What are the core functional interfaces in java.util.function (Function, Predicate, Supplier, Consumer)?

8 minbeginnerfunctional-interfacesfunctionpredicatesupplierconsumer

Quick Answer

Function<T,R> takes a T and returns an R (a transformation). Predicate<T> takes a T and returns boolean (a test/filter condition). Supplier<T> takes nothing and returns a T (a lazy value source/factory). Consumer<T> takes a T and returns nothing (an action performed on a value).
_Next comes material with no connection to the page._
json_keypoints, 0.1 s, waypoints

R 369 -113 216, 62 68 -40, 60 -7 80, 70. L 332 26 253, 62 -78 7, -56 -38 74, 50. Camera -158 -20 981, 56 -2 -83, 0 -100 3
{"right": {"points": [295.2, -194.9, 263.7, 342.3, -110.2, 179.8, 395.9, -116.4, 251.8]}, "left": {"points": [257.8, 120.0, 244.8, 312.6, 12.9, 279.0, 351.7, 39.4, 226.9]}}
Together they cover most shapes of behavior passed as arguments throughout the Stream API and modern JDK methods.

Detailed Answer

java.util.function defines a small set of general-purpose functional interfaces covering the most common "shapes" of behavior, so you rarely need to declare your own:

InterfaceMethodSignature shapeTypical use
Function<T, R>R apply(T t)takes one, returns a (possibly different) typetransforming a value
Predicate<T>boolean test(T t)takes one, returns booleanfiltering / conditions
Supplier<T>T get()takes nothing, returns a valuelazy value creation / factories
Consumer<T>void accept(T t)takes one, returns nothingperforming an action on a value
BiFunction<T,U,R>R apply(T t, U u)two inputs, one outputcombining two values
UnaryOperator<T>T apply(T t)Function<T,T> specializationtransform within the same type
BinaryOperator<T>T apply(T a, T b)BiFunction<T,T,T> specializationreduction/combining, same type
Function<String, Integer> length = String::length;
Predicate<String> isLong = s -> s.length() > 5;
Supplier<List<String>> newList = ArrayList::new;
Consumer<String> printer = System.out::println;

list.stream()
    .filter(isLong)              // Predicate
    .map(length)                 // Function
    .forEach(printer::accept);   // Consumer

Optional.ofNullable(cachedValue)
    .orElseGet(newList);         // Supplier — lazily creates only if needed

Most also have default combinator methods for composing behavior without writing a new lambda from scratch — e.g., Predicate.and()/or()/negate(), Function.andThen()/compose(). There are also primitive-specialized variants (IntPredicate, ToIntFunction<T>, IntSupplier, ...) to avoid autoboxing overhead in numeric-heavy code.